Zu viel Leerstand spricht nicht für eine Straße und trägt nicht zum Erscheinungsbild des Einkaufsgebiets bei. Doch laut Heidi Schäfer, der Vorsitzenden des örtlichen Handels- und Gewerbevereins, stehen die Zeichen gut, dass die Räumlichkeiten bald wieder vermietet werden. „Für die Schwabstraße 36 b laufen bereits Verhandlungen und in der Schwabstraße 69 hat es zumindest schon Gespräche gegeben“, so Schäfer. Und glücklicherweise, so betont die HGV-Vorsitzende, handele es sich bei den Interessenten um Einzelhandelsgeschäfte und keine Ketten.

Geschäfte am Hölderlinplatz sind ansprechender

Dies könnte der Schwabstraße gut tun, denn allenthalben ist zu hören, dass die Qualität der Straße, auch bezogen auf die Durchmischung, im Verlauf der Zeit immer mehr nachgelassen habe.
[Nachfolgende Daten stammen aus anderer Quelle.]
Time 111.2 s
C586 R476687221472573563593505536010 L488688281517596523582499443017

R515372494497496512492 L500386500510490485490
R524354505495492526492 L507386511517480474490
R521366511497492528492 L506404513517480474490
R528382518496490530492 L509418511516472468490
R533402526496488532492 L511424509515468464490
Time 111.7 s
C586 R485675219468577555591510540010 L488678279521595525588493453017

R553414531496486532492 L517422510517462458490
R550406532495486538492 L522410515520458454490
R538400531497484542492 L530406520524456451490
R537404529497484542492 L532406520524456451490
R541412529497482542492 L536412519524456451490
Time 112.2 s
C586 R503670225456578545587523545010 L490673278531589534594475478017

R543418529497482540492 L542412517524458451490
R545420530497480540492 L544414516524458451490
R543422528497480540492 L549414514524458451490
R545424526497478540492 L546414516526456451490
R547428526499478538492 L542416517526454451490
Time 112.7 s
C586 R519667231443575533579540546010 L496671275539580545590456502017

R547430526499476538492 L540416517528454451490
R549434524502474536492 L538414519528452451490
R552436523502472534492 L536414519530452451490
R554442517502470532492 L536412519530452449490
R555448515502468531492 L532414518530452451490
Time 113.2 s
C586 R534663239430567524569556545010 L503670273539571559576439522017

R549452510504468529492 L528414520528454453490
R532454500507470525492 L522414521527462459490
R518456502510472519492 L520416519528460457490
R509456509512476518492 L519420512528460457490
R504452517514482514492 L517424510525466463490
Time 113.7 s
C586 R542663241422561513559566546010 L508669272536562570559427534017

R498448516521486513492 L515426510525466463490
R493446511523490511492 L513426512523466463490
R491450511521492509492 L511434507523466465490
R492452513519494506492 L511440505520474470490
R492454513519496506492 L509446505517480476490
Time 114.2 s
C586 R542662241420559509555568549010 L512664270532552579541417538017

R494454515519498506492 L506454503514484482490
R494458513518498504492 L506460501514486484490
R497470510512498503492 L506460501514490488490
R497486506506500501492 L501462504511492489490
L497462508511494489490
Auch Heidi Schäfer kennt diese Klagen. „Als ich selbst noch ein Modegeschäft auf der Schwabstraße hatte, haben meine Kunden gemeint, die Straße sei nicht ansprechend.“

Sie selbst hatte 30 Jahre lang bis 2003 ein Geschäft in jenen Räumen, in denen zuletzt Deko- und Geschenkartikel verkauft wurden. Hochwertige Mode habe sie früher angeboten, sagt Schäfer. So etwas findet sich dort heutzutage nicht mehr. Generell seien die Geschäfte am Hölderlinplatz ansprechender als die an der Schwabstraße. „Das hat natürlich auch mit dem Publikum zu tun.“ Die Kundschaft am Hölderlinplatz wohne zum Großteil in Halbhöhenlage. Bis in die Schwabstraße komme von dort keiner. Die Schwabstraße sei eher eine Durchgangsstraße, so Schäfer. Einen Anreiz, dort anzuhalten, gebe es kaum. Dabei geht es der HGV-Vorsitzenden nicht darum, hochpreisige Geschäfte in der Schwabstraße anzusiedeln. Ihre Kritik gilt der oftmals nachlässigen Außengestaltung. „Die Außenwirkung ist enorm wichtig“, sagt die erfahrene Geschäftsfrau, „nur so gewinne ich Laufkundschaft.“

Hilfe bei der Vermittlung von Gewerbeobjekten gibt die Wirtschaftsförderung der Landeshauptstadt. Im Zuge des Stadtteilmanagements wurde ein sogenanntes Leerstandsmanagement in Form eines Internetportals aufgebaut, auf dem Vermieter ihre leeren Ladenflächen anbieten und Geschäftsleute ihre Gesuche inserieren können.

Ein weiteres Angebot der Wirtschaftsförderung ist das „Bespielen“ von leeren Geschäftsflächen. Regine Zinz ist dafür zuständig. Sie vermittelt leer stehende Läden für eine Zwischennutzung an Künstler und Kreative.